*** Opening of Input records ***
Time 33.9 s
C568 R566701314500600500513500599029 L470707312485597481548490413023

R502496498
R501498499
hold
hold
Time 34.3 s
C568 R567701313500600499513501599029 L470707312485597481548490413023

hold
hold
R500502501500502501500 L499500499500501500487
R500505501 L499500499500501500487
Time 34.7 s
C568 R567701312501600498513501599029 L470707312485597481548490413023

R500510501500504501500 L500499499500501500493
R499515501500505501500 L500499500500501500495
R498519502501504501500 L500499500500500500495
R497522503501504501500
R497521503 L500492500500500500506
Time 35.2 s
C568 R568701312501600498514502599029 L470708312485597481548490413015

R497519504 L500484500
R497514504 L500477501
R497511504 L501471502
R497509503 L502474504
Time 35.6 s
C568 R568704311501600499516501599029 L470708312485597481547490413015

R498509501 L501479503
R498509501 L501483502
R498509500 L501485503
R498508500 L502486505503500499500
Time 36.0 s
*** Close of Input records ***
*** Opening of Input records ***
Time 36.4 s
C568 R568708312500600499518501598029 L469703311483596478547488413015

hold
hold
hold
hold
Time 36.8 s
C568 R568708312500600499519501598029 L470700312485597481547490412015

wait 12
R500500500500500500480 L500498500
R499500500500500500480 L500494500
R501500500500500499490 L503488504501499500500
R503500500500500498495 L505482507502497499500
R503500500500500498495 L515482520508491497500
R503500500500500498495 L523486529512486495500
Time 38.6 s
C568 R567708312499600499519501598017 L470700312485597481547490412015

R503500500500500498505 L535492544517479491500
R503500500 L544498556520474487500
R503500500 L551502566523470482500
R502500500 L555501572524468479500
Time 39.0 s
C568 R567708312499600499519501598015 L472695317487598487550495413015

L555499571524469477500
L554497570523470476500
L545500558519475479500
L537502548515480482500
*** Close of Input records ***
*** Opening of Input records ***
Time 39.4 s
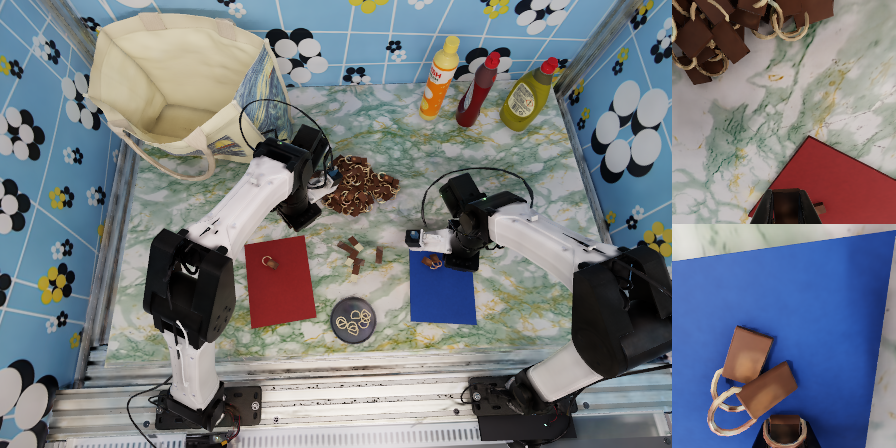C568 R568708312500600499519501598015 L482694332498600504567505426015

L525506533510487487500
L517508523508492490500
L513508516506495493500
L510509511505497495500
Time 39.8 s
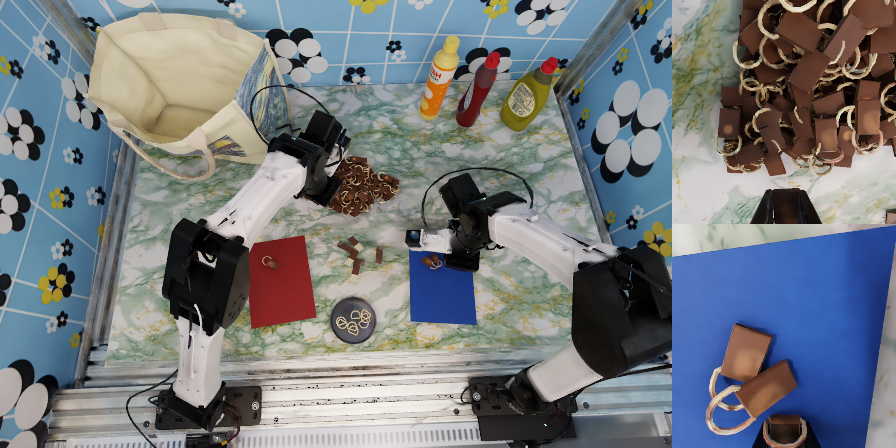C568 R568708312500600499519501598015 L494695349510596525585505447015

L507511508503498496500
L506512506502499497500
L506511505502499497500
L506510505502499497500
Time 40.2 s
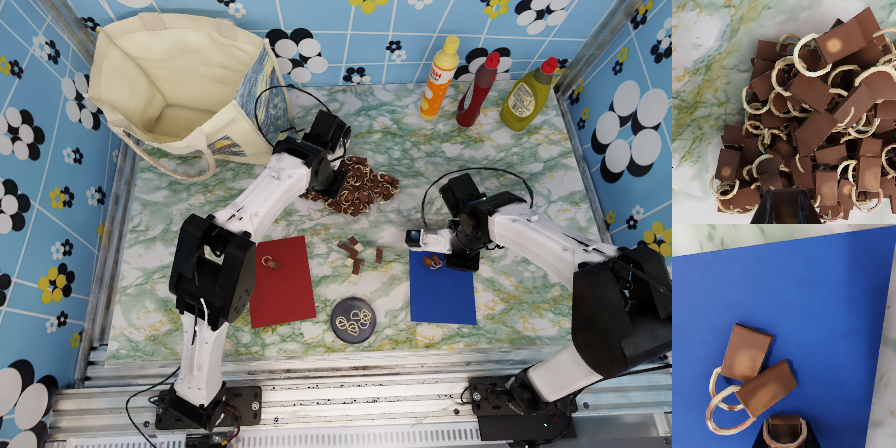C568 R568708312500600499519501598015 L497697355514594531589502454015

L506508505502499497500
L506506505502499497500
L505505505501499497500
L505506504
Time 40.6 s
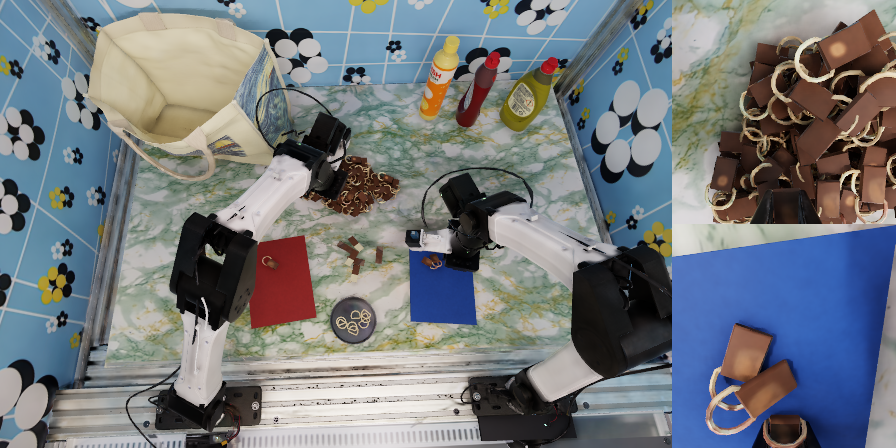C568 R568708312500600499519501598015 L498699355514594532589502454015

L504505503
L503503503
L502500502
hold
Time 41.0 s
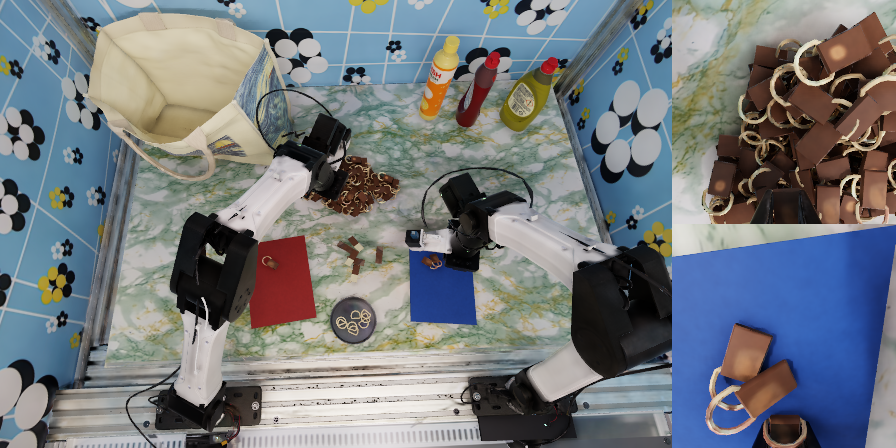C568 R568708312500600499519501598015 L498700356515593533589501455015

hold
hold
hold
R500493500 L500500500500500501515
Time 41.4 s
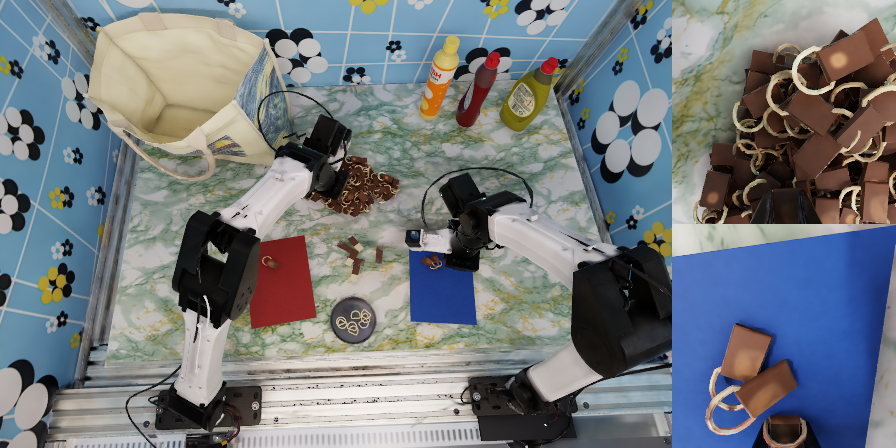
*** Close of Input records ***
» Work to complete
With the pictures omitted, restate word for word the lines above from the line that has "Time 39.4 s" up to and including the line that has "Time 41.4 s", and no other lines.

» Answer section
Time 39.4 s
C568 R568708312500600499519501598015 L482694332498600504567505426015

L525506533510487487500
L517508523508492490500
L513508516506495493500
L510509511505497495500
Time 39.8 s
C568 R568708312500600499519501598015 L494695349510596525585505447015

L507511508503498496500
L506512506502499497500
L506511505502499497500
L506510505502499497500
Time 40.2 s
C568 R568708312500600499519501598015 L497697355514594531589502454015

L506508505502499497500
L506506505502499497500
L505505505501499497500
L505506504
Time 40.6 s
C568 R568708312500600499519501598015 L498699355514594532589502454015

L504505503
L503503503
L502500502
hold
Time 41.0 s
C568 R568708312500600499519501598015 L498700356515593533589501455015

hold
hold
hold
R500493500 L500500500500500501515
Time 41.4 s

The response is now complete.